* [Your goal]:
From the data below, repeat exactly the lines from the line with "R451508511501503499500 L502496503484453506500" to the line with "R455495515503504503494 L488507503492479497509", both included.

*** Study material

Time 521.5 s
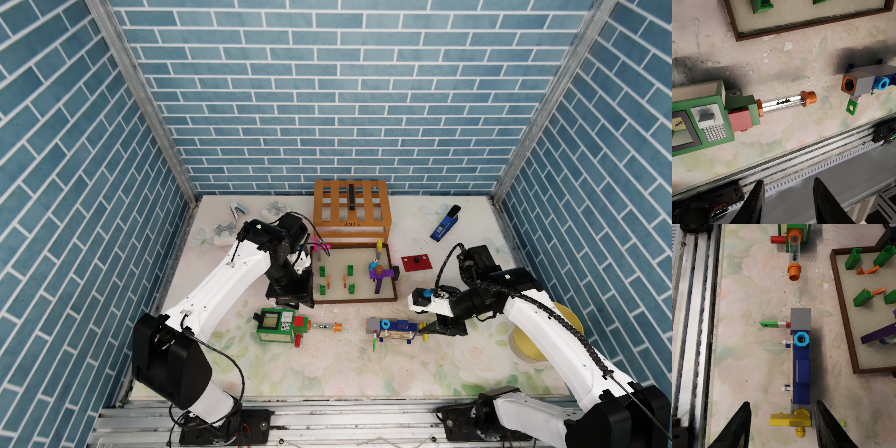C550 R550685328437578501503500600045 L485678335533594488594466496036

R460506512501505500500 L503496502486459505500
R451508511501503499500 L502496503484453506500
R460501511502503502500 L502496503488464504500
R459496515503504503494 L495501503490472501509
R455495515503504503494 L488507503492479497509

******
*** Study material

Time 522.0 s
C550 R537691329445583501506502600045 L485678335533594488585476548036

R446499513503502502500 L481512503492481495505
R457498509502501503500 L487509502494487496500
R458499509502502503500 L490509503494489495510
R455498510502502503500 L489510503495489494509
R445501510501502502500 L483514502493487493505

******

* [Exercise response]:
R451508511501503499500 L502496503484453506500
R460501511502503502500 L502496503488464504500
R459496515503504503494 L495501503490472501509
R455495515503504503494 L488507503492479497509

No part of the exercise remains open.